Из груды тел выскочил Горгольо, выдувальщик стекла, махая, как трофеем, длинным шестом с воткнутой на конце окровавленной головой.

Уличный мальчишка Фарфаниккио бежал за ним, подпрыгивая, и визжал, указывая на голову: – Собаке собачья смерть! Смерть изменникам! Старик перекрестился набожно и проговорил слова молитвы:

– A furore populi libera nos, Domine![54]

Со стороны замка послышались трубные звуки, бой барабанов, треск аркебузной пальбы и крики солдат, шедших на приступ. В то же мгновение с бастионов крепости грянул выстрел, такой, что земля задрожала и, казалось, весь город рушится. Это был выстрел знаменитой гигантской бомбарды, медного чудовища, называвшегося у французов Margot la Folle, у немцев die Tolle Crete – Бешеная Маргарита.

Ядро ударилось за Борго‑Нуово в горевший дом. Огненный столб взвился к ночному небу. Площадь озарилась красный светом – и тихое сияние луны померкло.

Люди, как черные тени, сновали, бегали, метались, обуянные ужасом.

Леонардо смотрел на эти человеческие призраки. Каждый раз, как вспоминал он о своем открытии, – в блеске огня, в криках толпы, в гуле набата, в грохоте пушек чудились ему тихие волны звуков и света, которые, плавно колеблясь, как рябь по воде от упавшего камня, расходились в воздухе, пересекаясь, не сливаясь и храня средоточием место своего рождения.
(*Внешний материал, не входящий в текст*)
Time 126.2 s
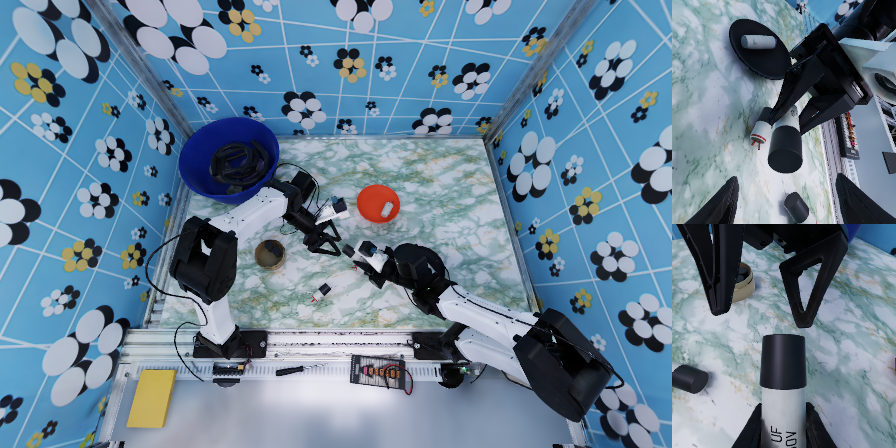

И великая радость наполняла душу его при мысли о трм, что люди ничем никогда не могут нарушить этой бесцельной игры, этой гармонии бесконечных невидимых волн и царящего надо всем, как единая воля Творца, закона механики, закона справедливости – угол падения равен углу отражения.

Слова, которые некогда записал он в дневнике своем и потом столько раз повторял, – опять звучали в душе его, mirabile giustizia di te, primo Motore![55]Никакую силу не лишаешь Ты порядка и качества неминуемых действий. О, божественная необходимость! Ты принуждаешь все последствия вытекать кратчайшим путем из прияины. Среди толпы обезумевшего народа – в сердце художника был вечный покой созерцания, подобный тихому свету луны над заревом пожаров.
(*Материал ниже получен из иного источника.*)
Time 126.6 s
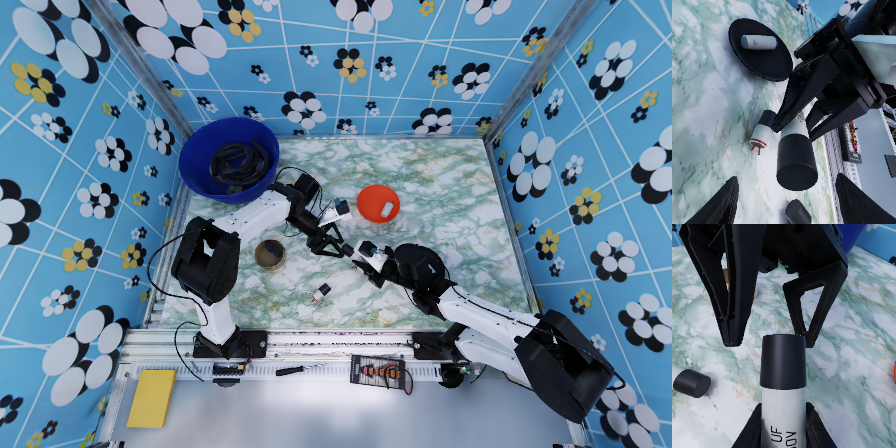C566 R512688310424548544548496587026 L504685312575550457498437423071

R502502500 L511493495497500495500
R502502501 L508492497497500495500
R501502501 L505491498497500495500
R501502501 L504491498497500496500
Утром 4 февраля 1500 года Моро въехал в Милан через ворота Порта‑Нуово.

Накануне этого дня Леонардо отправился на виллу Мельци, Ваприо.

Джироламо Мельци служил при дворе Сфорца. Когда лет десять назад, скончалась молодая жена его, он покинул двор, поселился в уединенной вилле, у подножия Альп, в пяти часах езды к северо‑востоку от Милана и зажил здесь философом, вдали от треволнений света, собственными руками обрабатывая сад и предаваясь изучению сокровенных знаний и музыки, которой был страстным любителем. Рассказывали, будто бы мессер Джироламо занимается черной магией для того, чтобы вызывать из мира загробного тень покойной жены. Алхимик Галеотто Сакробоско и фра Лука Пачоли нередко гостили у него, проводя целые ночи в спорах о тайнах Платоновых Идей и о законах Пифагорейских чисел, управляющих музыкой сфер. Но наибольшую радость доставляли хозяину посещения Леонардо. Работая над сооружением канала Мартезаны, художник часто бывал в этих краях и полюбил прекрасную виллу.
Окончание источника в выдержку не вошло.